Bauwens señala que se apoya en el conocido prefacio de Marx a la Contribución a la crítica de la economía política para indicar que, como históricamente sucedió con los “protomodos” de producción capitalistas en la sociedad feudal, que hoy día las nuevas formas de producción coexisten con el modo dominante, y al comienzo de este proceso pueden temporalmente reforzarlo, para terminan por destruirlo.
En realidad, estamos asistiendo al nacimiento de nuevas relaciones de producción y de cambio, donde el trabajo y el producto están fuera del marco de la propiedad privada de los medios de producción, pero esto es algo por ahora limitado y periférico a la producción en gran escala, y sabemos que es la gran producción de las principales ramas de la economía que determina las características del sistema.
La estrategia de transformación social debe, pues, marchar sobre las dos piernas de la acción política pública y de la auto-organización ciudadana. Sin caer en el estatismo, y conscientes de la necesidad de cambiar las reglas del juego político e institucional para eliminar la tendencia de los representantes electos a “emanciparse” de sus electores, la planificación económica por los Estados deberá seguir siendo el gran objetivo, en el plano nacional, regional e internacional.
A los detractores de la planificación es necesario recordarles que la vía del neoliberalismo, del libre comercio, fue abierta y sigue mantenida abierta por el incremento enorme de un intervencionismo continuo, organizado y controlado a parte del centro del sistema. La economía del laissez-faire y su versión contemporánea es el producto de una acción deliberada del Estado.
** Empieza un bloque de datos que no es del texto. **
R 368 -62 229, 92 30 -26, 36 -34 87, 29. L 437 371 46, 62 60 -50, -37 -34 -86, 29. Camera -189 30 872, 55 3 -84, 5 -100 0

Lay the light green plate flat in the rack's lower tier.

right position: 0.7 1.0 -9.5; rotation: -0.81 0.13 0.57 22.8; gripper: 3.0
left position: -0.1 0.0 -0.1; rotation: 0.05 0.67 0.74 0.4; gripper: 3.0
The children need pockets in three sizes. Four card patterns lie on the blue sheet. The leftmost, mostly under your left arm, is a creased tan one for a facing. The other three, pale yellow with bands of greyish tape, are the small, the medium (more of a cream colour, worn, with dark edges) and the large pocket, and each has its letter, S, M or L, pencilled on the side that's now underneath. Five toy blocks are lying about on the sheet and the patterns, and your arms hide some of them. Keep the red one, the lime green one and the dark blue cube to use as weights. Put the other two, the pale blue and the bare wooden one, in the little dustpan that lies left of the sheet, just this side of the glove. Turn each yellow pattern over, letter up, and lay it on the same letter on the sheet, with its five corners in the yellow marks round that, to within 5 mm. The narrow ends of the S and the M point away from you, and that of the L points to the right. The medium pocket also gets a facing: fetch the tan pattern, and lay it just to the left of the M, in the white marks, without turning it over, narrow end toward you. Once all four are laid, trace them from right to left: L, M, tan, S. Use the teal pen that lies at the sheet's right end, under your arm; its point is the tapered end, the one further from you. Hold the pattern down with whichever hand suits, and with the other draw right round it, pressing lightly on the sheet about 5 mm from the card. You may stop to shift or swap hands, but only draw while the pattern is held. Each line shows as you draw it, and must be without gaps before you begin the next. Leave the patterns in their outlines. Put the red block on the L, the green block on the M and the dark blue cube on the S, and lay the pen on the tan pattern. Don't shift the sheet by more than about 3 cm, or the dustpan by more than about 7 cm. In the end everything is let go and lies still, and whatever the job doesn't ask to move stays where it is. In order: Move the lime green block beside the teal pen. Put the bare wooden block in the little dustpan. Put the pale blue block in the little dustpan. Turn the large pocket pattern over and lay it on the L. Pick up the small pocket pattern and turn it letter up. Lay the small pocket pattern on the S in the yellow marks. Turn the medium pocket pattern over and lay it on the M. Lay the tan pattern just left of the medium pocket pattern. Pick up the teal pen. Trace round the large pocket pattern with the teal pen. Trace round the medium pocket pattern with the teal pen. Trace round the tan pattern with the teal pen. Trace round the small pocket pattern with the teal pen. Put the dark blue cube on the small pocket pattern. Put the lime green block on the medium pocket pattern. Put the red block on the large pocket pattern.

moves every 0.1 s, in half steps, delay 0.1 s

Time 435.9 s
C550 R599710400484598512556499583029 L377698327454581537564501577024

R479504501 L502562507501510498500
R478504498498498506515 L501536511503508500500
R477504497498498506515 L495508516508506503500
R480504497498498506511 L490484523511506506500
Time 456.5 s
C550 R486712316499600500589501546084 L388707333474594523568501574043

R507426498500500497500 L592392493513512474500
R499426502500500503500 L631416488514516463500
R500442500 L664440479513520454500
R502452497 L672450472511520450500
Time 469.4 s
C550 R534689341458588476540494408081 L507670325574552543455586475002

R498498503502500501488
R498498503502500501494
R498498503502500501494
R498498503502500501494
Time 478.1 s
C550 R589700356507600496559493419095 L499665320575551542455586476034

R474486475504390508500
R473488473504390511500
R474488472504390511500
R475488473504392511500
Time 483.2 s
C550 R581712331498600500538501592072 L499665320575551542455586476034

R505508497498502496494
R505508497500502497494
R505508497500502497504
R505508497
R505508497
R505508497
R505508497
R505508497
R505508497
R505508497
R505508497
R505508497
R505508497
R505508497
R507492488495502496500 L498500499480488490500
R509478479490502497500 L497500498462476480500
El laissez-faire y el neoliberalismo han sido y son el fruto de una minuciosa planificación. La cuestión que se debe plantear no es si la planificación es pertinente, sino la de ¿a quienes beneficia la planificación, y cómo?
Como ya lo subrayó Polanyi[77], la planificación no debería estar al servicio de una utopía universalista capitalista cuyo objetivo es imponer un modelo económico único a todas las sociedades, un tipo de gestión evidentemente favorable a las oligarquías. La planificación debería sobre todo responder a necesidades e imperativos necesariamente variados de las diferentes sociedades que componen nuestro mundo. De esta manera se podrá facilitar, respetando la diversidad de realidades, la solución de los problemas económicos, sociales y ecológicos que se plantean en cada una de las sociedades.
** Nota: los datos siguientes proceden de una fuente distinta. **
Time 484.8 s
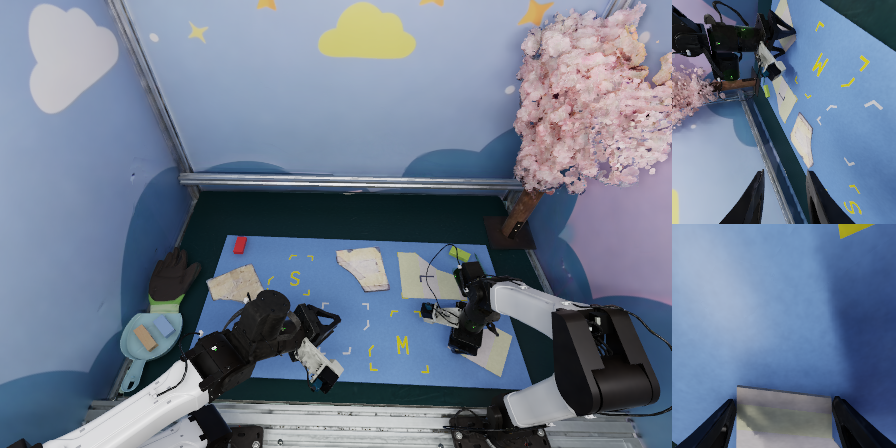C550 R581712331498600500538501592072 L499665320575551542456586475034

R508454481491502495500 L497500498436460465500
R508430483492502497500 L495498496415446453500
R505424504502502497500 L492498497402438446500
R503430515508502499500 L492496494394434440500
La intención sería, a través del comercio, de las relaciones de producción y de otros aspectos económicos y sociales, de llegar a una división internacional del trabajo que sea solidaria y fuera del marco capitalista.
Por otra parte, la posibilidad de una rápida degradación del Estado, particularmente en el marco de una grave crisis financiera que rápidamente deviene económica y política, impone el objetivo de la existencia de fuerzas progresistas suficientemente organizadas en el plano político y en situación de intervenir de manera coherente y eficaz, aunque más no sea que para prevenir que el actual sistema devenga una satrapía plutocrática.
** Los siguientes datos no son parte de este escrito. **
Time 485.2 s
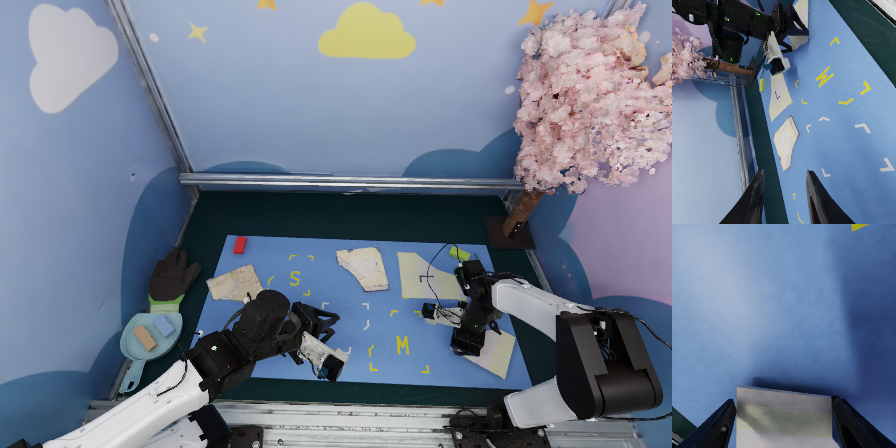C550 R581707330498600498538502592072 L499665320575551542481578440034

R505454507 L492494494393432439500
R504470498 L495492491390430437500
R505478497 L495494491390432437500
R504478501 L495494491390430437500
Montreal, 9 de diciembre 2014.
- Alberto Rabilotta es un periodista argentino-canadiense, antiguo corresponsal en Canadá de las agencias Prensa Latina (PL), Agencia Latinoamericana de Servicios Especiales de Información (ALASEI) y Notimex (NTX).
Michel Agnaïeff es un antiguo dirigente sindical quebequense y ex presidente de la Comisión Canadiense para la UNESCO.